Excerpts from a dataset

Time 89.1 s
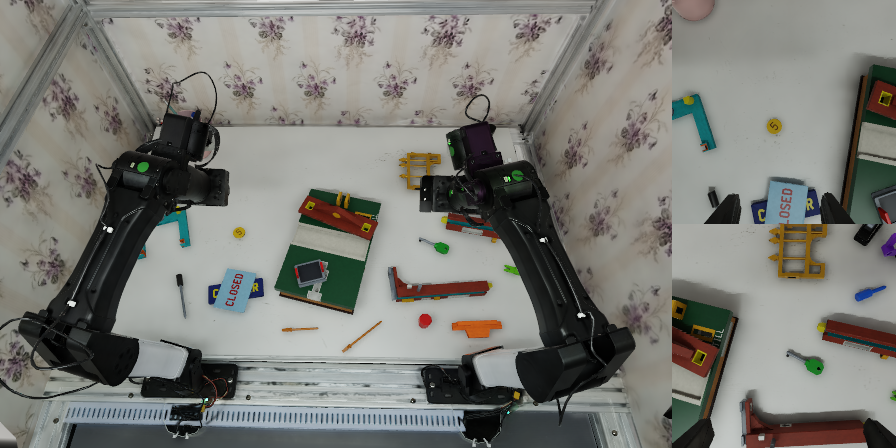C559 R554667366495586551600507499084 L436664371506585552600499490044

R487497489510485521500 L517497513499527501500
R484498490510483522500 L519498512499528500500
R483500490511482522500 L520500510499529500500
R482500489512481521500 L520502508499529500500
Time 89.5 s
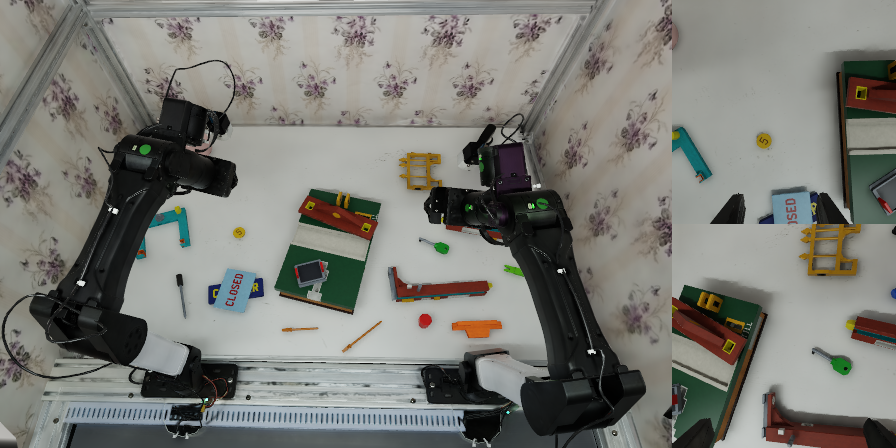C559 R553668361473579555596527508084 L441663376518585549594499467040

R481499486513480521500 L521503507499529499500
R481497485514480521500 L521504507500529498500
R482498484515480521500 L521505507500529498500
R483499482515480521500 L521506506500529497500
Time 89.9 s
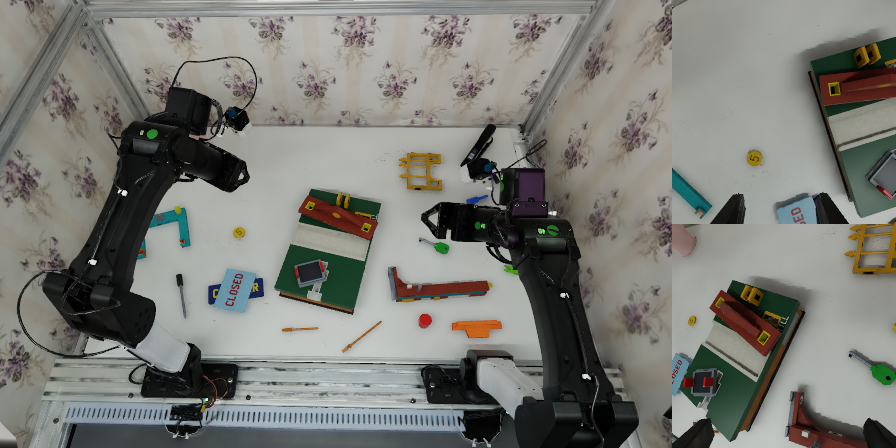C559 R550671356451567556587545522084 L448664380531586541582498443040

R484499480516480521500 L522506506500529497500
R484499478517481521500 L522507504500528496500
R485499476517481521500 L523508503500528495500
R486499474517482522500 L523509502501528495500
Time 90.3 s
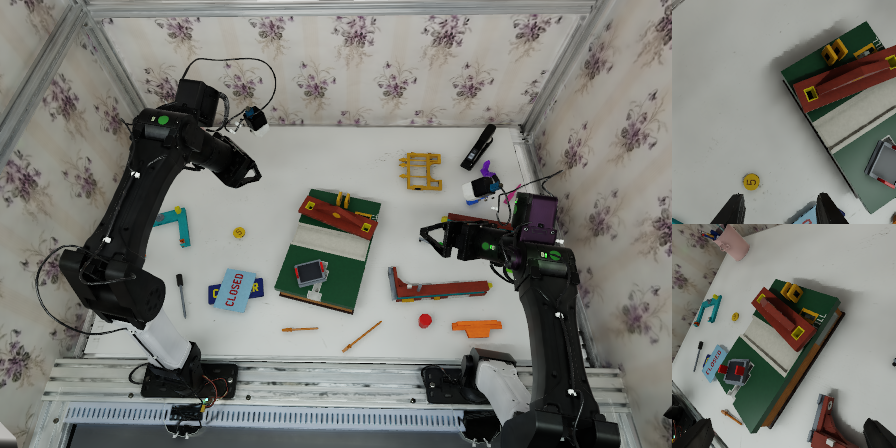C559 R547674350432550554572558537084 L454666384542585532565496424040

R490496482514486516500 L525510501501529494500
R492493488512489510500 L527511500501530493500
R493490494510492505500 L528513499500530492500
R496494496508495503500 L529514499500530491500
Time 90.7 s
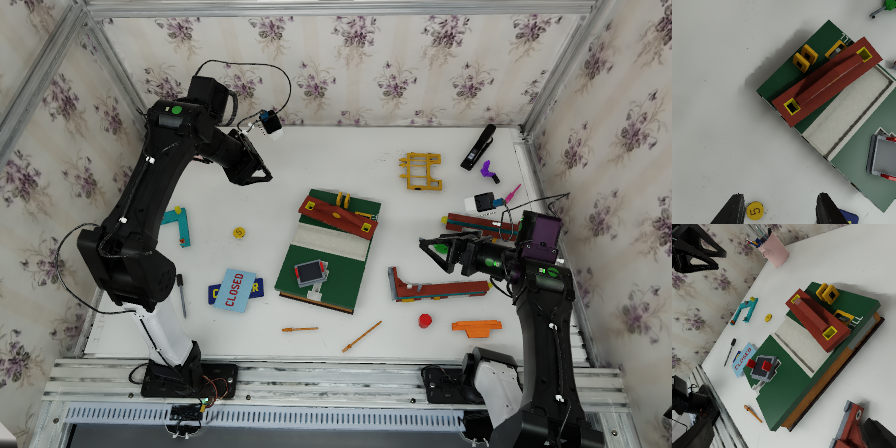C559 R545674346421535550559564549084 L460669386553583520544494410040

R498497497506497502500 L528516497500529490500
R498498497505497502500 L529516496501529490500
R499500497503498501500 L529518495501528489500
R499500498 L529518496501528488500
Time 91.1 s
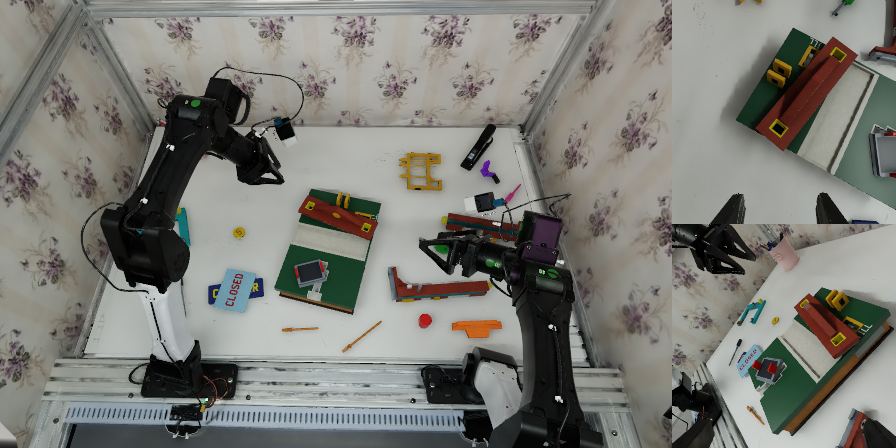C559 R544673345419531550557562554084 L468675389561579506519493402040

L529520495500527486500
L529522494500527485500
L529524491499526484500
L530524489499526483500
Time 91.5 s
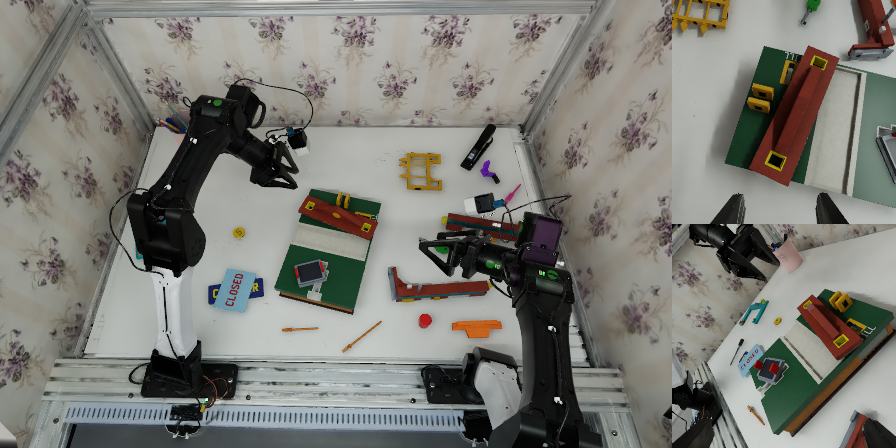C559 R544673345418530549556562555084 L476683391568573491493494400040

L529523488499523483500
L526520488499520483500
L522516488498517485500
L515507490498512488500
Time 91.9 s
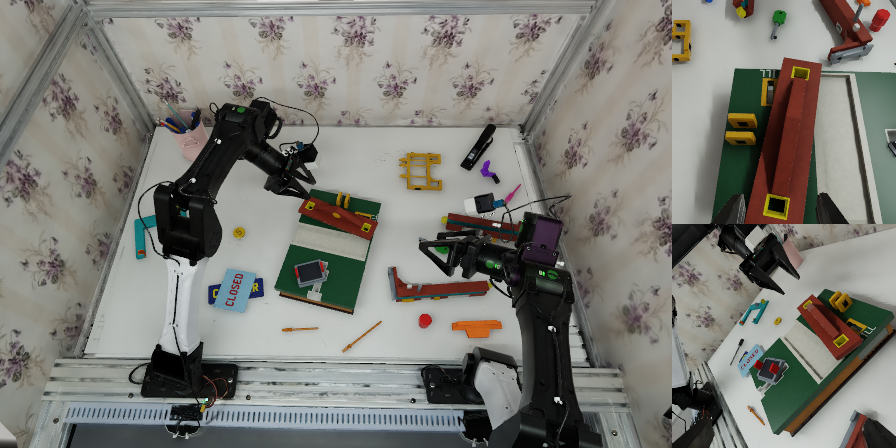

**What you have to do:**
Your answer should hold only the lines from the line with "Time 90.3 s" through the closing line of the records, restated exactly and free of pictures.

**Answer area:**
Time 90.3 s
C559 R547674350432550554572558537084 L454666384542585532565496424040

R490496482514486516500 L525510501501529494500
R492493488512489510500 L527511500501530493500
R493490494510492505500 L528513499500530492500
R496494496508495503500 L529514499500530491500
Time 90.7 s
C559 R545674346421535550559564549084 L460669386553583520544494410040

R498497497506497502500 L528516497500529490500
R498498497505497502500 L529516496501529490500
R499500497503498501500 L529518495501528489500
R499500498 L529518496501528488500
Time 91.1 s
C559 R544673345419531550557562554084 L468675389561579506519493402040

L529520495500527486500
L529522494500527485500
L529524491499526484500
L530524489499526483500
Time 91.5 s
C559 R544673345418530549556562555084 L476683391568573491493494400040

L529523488499523483500
L526520488499520483500
L522516488498517485500
L515507490498512488500
Time 91.9 s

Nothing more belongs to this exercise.